O INSS não tem dados separados sobre os benefícios por categoria. Hoje paga de forma geral R$ 332 milhões a 190.789 segurados afastados por doenças ligadas a esse tipo de transtorno. Procuradores e juízes são regidos pelo regime próprio de previdência social e não entram na conta, mas observam os mesmos problemas.
“Nos últimos anos ocorreu uma percepção maior do impacto dos transtornos mentais na carreira”, afirma Patrícia Rossato, que atua na representação da carreira de procurador federal do Conselho Superior da Advocacia-Geral da União (AGU). Ainda assim, a procuradora acredita que há subnotificação. “São assuntos que foram muito negligenciados mas não podemos continuar ignorando.”
O pedido de levantamento dos dados feito pela carreira levou a AGU a acelerar alguns projetos nessa área, segundo Patrícia. Já são realizadas palestras sobre o tema nas unidades e há planos para fortalecer o atendimento no RH e dar o encaminhamento adequado aos problemas. “Quando acontece um problema psiquiátrico numa unidade, as pessoas não sabem lidar com a situação, não tem um respaldo do ente e ficam meio perdidas”, diz.
Segundo Patrícia, o volume de trabalho aumentou pela falta de concurso nos últimos anos e, consequentemente, há um o excesso de prazos. “Temos colegas que atuam em dois mil processos por mês. A forma de trabalhar na advocacia pública acaba sendo massificada”, afirma.
Nesse contexto, o programa “AGU Mais Vida” realiza palestras, capacitação de servidores do serviço médico e da diretoria de gestão de pessoas. Também desenvolveu uma cartilha de atenção à saúde mental.
A realização de seminários sobre o assunto também é o caminho que vem sendo adotado pelo Conselho Nacional de Justiça (CNJ). O órgão criou em novembro de 2018 o Comitê Gestor Nacional de Atenção Integral à Saúde. Também são realizados cursos on-line sobre saúde mental, fatores que contribuem para o adoecimento e as ações para a promoção do autocuidado.
“A palestra é um instrumento inicial, informativo, mas não vai fazer necessariamente uma pessoa que pratica assédio mudar sua postura”, afirma Vitor Barros Rego, psicólogo da empresa Trabalho no Divã e professor universitário. De acordo com o psicólogo, é mais efetivo atuar sobre os gestores que levam subordinados ao adoecimento.
“Algumas empresas observam as denúncias no canal de ética e colocam os gestores para fazer treinamentos”, exemplifica Barros Rego. É uma forma que as empresas têm de contornar a situação sem perder talentos.

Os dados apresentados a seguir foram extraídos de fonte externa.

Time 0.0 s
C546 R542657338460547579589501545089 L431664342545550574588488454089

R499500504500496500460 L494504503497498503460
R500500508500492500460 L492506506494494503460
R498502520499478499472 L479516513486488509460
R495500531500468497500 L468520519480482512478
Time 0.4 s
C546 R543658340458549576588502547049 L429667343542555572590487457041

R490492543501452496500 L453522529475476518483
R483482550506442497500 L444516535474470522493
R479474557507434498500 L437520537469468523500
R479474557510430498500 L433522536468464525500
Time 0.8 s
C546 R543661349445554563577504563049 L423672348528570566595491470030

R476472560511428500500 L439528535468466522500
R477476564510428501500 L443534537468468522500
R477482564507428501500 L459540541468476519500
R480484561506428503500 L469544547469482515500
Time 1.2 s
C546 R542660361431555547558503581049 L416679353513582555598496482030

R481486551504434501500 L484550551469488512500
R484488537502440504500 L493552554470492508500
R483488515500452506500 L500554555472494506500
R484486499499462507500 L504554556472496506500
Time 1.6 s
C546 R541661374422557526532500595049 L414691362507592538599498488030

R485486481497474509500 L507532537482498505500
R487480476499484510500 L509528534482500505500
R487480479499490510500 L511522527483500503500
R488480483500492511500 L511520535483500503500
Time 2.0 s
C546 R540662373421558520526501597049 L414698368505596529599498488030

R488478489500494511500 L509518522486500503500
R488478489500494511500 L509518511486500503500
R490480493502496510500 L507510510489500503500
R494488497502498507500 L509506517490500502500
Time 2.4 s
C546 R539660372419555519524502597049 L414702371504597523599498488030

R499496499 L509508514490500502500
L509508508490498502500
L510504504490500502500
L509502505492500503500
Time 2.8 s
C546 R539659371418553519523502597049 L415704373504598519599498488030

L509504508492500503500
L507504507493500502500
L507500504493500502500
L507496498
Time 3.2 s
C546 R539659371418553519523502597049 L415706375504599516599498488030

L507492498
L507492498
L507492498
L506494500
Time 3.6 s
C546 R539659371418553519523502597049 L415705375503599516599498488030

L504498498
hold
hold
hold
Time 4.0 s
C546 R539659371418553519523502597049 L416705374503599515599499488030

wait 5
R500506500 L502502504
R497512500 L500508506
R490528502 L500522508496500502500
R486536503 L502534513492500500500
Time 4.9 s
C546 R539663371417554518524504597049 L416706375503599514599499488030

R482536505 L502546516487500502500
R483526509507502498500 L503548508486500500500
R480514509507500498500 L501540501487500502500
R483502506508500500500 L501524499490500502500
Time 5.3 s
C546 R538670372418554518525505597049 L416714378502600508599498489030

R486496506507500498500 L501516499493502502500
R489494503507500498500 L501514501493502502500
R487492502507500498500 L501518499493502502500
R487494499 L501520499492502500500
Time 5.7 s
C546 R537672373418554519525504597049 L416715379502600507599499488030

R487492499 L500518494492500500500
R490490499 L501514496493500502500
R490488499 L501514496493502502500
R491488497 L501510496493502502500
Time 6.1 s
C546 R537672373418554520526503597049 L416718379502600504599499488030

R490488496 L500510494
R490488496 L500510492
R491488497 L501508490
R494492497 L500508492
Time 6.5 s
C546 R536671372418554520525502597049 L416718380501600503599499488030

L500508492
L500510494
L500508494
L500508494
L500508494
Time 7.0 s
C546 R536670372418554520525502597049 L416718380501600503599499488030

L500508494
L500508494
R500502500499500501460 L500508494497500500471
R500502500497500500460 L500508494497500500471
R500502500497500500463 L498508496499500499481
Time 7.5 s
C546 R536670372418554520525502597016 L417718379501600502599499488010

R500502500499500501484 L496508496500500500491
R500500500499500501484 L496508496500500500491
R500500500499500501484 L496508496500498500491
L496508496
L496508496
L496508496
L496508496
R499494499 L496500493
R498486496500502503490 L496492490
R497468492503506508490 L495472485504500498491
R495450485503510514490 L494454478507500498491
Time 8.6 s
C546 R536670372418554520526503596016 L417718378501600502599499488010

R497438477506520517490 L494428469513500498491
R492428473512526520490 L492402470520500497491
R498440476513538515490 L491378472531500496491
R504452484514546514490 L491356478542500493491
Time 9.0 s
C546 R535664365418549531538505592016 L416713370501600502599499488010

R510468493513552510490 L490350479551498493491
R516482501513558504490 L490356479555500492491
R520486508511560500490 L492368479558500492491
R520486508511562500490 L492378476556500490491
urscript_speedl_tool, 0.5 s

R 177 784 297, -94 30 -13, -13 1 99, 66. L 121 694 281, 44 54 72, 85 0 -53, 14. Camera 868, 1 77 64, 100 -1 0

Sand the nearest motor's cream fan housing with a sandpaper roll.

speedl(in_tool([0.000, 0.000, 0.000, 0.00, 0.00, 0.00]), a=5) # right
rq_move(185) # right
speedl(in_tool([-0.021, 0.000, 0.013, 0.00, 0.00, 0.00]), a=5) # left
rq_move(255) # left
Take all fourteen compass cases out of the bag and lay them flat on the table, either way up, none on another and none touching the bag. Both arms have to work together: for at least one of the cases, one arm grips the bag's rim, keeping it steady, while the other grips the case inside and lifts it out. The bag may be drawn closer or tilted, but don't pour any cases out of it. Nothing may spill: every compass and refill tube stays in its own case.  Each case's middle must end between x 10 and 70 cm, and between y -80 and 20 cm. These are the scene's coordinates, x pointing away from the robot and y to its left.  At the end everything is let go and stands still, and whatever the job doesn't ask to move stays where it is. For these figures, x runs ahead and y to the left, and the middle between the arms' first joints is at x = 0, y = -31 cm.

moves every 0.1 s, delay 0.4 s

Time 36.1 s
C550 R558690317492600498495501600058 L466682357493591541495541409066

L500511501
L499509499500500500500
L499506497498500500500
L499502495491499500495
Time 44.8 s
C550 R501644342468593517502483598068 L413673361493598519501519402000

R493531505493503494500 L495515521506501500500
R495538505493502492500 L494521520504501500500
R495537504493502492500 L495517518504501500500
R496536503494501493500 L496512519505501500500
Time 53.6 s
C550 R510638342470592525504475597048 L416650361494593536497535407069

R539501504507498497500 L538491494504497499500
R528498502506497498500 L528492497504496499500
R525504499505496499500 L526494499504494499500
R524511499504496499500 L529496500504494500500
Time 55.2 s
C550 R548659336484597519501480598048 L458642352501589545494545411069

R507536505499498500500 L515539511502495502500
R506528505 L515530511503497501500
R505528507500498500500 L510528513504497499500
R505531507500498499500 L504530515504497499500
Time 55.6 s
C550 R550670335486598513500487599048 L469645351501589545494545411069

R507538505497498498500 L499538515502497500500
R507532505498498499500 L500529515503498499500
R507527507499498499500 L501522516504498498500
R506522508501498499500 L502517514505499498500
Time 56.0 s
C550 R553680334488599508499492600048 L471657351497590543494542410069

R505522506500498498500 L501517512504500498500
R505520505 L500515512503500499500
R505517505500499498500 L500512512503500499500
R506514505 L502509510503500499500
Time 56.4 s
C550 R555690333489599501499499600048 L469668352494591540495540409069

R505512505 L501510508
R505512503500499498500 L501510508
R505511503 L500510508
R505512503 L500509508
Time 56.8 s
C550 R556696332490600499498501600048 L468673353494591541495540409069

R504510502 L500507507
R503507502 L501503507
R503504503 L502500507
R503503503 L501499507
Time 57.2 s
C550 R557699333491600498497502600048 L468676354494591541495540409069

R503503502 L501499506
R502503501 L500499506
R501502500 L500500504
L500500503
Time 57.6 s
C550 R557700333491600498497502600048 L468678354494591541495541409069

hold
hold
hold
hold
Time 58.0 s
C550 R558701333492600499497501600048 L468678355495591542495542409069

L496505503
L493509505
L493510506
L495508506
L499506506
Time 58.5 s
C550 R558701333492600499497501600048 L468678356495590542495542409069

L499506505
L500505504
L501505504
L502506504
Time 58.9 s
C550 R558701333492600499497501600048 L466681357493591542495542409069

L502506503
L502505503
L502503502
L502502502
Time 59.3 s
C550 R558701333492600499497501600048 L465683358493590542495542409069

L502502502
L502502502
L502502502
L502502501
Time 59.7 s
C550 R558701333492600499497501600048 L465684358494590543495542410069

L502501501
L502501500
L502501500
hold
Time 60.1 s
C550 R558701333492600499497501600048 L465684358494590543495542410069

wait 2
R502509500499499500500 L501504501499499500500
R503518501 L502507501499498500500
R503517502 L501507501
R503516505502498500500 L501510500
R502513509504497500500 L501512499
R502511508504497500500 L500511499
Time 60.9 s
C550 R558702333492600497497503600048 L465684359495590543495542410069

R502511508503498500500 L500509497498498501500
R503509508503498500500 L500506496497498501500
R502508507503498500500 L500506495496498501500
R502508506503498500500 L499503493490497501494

Em tribunais e escritórios, o psicólogo tem observado gestores despreparados para lidar com questões humanas. Entre os fatores que levam ao adoecimento no meio jurídico, Barros Rego cita ambientes de trabalho que prezam pela rigidez, criando uma relação de frieza entre os colegas, além da sobrecarga de trabalho.
A comunicação entre os empregados e o ambiente de trabalho também podem ser mais leves, segundo o psicólogo. “Há ambientes em que o tempo que o funcionário demora no banheiro é fiscalizado”, diz.
Caso o órgão público ou o escritório não tenham programas de saúde mental, Barros Rego recomenda a procura por médicos, psicólogos. Além dos particulares, existe a rede de saúde mental do SUS e as clínicas-escolas nos cursos de psicologia, que atendem a comunidade.